Before I begin, I’d like to thank the element14 and those involved in the Road Test for allowing me to do a run through of the SAML10/L11 Xplained Pro platform.  Secondly, I need to apologize. The author of this amazing review at the time of this writing had a very interesting month- an incident with a broken water pipe, dead cell phone, toasted laptop, fried logic analyzer (and oscilloscope) kind of left me in a bit of a pickle.    Most of the photos, code, logs and pretty screenshots I had were unfortunately lost in my re-creation of the Great Flood….
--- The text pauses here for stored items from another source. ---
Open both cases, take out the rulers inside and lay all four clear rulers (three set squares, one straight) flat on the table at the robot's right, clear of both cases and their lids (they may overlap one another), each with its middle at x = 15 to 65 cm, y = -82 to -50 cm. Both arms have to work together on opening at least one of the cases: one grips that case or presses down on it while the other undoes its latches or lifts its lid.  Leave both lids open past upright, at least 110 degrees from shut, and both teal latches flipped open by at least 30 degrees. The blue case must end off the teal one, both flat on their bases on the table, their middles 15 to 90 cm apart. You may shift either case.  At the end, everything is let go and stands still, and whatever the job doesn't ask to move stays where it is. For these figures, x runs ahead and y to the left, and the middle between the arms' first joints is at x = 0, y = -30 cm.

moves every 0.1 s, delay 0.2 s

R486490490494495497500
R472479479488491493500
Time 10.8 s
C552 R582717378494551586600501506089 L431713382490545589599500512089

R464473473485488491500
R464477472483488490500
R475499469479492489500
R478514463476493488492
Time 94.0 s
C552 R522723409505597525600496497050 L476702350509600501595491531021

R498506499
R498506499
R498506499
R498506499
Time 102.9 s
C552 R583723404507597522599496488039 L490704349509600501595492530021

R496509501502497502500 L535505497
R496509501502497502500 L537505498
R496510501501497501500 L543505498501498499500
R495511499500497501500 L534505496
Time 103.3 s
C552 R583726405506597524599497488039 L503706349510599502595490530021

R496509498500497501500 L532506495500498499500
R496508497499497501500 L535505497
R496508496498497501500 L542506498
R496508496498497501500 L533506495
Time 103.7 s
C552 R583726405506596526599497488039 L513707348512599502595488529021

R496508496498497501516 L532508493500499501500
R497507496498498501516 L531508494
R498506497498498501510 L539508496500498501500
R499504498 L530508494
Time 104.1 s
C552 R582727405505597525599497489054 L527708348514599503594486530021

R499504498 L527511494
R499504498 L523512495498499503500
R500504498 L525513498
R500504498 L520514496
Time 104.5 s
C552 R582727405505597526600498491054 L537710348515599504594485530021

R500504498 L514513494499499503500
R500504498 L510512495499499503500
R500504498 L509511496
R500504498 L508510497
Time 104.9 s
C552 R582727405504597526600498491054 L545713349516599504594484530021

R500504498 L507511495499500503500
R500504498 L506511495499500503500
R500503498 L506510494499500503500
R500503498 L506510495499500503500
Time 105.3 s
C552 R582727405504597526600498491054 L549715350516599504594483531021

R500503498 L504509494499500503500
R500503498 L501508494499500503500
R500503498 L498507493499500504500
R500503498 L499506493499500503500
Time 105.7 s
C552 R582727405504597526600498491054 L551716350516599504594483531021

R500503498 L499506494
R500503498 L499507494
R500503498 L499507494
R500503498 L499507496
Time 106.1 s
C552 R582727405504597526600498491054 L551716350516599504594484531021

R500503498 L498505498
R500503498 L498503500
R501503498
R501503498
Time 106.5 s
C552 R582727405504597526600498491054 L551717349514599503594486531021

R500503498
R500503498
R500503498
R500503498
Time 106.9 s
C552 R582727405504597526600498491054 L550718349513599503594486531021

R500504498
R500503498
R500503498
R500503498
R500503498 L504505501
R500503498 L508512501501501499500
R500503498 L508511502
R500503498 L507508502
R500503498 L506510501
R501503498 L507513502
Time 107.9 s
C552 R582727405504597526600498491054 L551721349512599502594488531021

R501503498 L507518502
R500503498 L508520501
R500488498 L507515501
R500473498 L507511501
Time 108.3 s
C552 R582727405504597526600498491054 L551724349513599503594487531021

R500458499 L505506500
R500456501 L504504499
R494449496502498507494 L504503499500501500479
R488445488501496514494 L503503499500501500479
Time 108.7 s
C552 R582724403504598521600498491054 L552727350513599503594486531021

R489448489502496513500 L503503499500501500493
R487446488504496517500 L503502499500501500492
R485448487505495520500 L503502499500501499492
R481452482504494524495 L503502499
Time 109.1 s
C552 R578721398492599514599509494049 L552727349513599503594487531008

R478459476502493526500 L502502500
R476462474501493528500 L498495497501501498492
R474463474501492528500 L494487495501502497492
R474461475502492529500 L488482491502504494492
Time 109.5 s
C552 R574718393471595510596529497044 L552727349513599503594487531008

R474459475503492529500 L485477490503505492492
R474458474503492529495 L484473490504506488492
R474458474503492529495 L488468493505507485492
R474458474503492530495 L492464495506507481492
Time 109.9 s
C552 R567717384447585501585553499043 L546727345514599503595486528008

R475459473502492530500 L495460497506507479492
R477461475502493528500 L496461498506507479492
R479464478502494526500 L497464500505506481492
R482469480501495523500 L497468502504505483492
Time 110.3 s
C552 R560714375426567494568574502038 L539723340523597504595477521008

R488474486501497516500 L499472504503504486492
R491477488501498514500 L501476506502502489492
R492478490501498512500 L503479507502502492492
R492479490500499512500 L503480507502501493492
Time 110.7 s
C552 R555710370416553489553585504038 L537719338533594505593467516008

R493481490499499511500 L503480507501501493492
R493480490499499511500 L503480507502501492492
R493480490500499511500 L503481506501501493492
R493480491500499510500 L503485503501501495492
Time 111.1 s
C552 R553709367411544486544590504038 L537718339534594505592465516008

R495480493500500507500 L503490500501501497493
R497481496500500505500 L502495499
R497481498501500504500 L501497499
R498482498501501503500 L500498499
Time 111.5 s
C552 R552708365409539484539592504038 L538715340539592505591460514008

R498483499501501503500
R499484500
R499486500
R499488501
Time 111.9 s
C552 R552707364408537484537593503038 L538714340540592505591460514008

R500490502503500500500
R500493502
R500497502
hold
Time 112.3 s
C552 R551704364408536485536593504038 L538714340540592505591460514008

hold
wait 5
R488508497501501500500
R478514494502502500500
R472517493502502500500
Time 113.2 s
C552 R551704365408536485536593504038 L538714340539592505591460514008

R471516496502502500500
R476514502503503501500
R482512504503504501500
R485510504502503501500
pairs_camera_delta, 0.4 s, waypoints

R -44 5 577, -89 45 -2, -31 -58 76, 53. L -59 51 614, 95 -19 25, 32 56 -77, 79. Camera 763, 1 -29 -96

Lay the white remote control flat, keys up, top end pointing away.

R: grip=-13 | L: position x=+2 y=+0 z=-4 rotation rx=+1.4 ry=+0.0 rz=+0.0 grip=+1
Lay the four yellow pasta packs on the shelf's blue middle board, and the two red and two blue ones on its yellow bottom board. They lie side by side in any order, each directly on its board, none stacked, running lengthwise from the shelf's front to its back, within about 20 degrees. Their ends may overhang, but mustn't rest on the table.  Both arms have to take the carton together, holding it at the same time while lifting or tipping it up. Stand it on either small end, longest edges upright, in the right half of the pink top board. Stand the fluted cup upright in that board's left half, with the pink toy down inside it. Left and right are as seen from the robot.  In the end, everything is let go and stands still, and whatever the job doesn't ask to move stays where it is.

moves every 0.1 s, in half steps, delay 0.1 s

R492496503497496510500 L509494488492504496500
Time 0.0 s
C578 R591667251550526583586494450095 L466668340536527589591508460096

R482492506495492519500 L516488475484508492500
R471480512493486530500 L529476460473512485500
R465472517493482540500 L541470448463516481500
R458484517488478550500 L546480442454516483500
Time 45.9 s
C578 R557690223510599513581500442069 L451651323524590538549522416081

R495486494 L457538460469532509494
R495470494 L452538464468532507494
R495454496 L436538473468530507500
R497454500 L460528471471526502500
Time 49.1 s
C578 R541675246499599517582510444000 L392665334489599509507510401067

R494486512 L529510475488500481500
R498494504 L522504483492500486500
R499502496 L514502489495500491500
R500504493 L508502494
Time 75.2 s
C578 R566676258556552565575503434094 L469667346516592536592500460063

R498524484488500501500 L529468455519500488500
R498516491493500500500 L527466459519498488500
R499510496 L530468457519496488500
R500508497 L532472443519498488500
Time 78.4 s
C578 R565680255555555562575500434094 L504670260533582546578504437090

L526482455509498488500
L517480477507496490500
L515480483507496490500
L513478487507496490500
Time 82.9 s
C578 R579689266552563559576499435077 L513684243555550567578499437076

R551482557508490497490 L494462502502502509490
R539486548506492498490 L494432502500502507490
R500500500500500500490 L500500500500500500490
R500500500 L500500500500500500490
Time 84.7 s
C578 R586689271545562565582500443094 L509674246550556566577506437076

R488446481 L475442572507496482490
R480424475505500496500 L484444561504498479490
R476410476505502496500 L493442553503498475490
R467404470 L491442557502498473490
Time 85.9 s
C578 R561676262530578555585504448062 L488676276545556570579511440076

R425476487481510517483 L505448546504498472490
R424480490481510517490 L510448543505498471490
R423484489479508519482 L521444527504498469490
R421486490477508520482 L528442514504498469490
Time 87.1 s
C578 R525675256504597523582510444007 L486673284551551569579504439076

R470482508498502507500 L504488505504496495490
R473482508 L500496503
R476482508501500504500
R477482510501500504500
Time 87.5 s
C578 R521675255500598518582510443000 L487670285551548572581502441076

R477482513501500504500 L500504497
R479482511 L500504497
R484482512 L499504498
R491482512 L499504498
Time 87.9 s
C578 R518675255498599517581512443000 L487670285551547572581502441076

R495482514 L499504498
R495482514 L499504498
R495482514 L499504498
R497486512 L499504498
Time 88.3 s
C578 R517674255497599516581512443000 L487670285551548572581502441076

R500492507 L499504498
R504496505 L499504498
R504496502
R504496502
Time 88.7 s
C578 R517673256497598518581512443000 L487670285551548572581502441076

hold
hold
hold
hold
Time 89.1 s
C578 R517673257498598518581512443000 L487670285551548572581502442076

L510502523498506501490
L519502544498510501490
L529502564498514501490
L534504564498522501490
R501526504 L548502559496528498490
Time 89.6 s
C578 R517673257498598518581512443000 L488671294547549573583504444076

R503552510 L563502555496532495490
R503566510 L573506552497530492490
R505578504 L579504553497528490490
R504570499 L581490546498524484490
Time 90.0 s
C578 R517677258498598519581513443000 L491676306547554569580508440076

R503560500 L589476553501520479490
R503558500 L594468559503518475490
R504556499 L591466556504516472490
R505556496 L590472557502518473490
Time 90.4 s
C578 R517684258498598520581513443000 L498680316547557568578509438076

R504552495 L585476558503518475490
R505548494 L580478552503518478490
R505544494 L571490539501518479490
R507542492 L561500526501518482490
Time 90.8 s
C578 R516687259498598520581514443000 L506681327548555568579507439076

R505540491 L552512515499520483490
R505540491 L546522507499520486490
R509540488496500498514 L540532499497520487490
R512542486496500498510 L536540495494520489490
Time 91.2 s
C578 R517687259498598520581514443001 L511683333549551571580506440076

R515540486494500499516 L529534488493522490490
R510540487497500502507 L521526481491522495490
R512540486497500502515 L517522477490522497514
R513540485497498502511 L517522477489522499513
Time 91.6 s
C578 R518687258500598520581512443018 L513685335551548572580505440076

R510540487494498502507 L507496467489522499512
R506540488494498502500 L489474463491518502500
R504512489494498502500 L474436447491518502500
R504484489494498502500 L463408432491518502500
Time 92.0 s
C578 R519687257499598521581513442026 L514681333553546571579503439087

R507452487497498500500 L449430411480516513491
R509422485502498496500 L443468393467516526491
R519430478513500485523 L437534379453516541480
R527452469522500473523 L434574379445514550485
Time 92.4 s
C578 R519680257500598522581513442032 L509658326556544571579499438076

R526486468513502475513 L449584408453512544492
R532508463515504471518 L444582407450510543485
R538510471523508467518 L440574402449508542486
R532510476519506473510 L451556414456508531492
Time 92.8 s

For what it is worth, I ran the L10 through its paces and was able to get it to perform really quite well with very little optimization on my part  The first ‘real’ project I ran on it was a classic of mine, a stress test of the UART and SPI lines, recording data from an external device to a SD card.  The test went beautifully and was dramatically faster than what I was used to (Granted, this is my first ARM microcontroller) and used dramatically less energy than I anticipated for the task.  It was by far the winner as far as performance, energy use and temperature of the uC, but alas, the photos, setup and results were lost, as well as the first (extremely well written) version of this review.  As a man of science I can not expect you to take my word for any of this.  That being said, I was able to recover some bits and pieces and tried to do the best I could with what time I had left.  Annnddd now back to the review...

 

I typically like to start these sorts of test drives/reviews with a quick introduction and unboxing, just so that we are all on the same page.  I’ve worked with just about every computer system out there (Amiga, Solaris, AS/400, Windows, MacOS… you get the idea). I have spent a good part of my professional life in IT and in embedded hardware design.  I started with the glorious PIC MCU’s, later I moved onto the Motorola/Freescale 86HC line, did a bit with the ATMega series, and as of late have been working a lot with the TI MSP430 platform. The SAML series is, therefore, my introduction into the world of ARM.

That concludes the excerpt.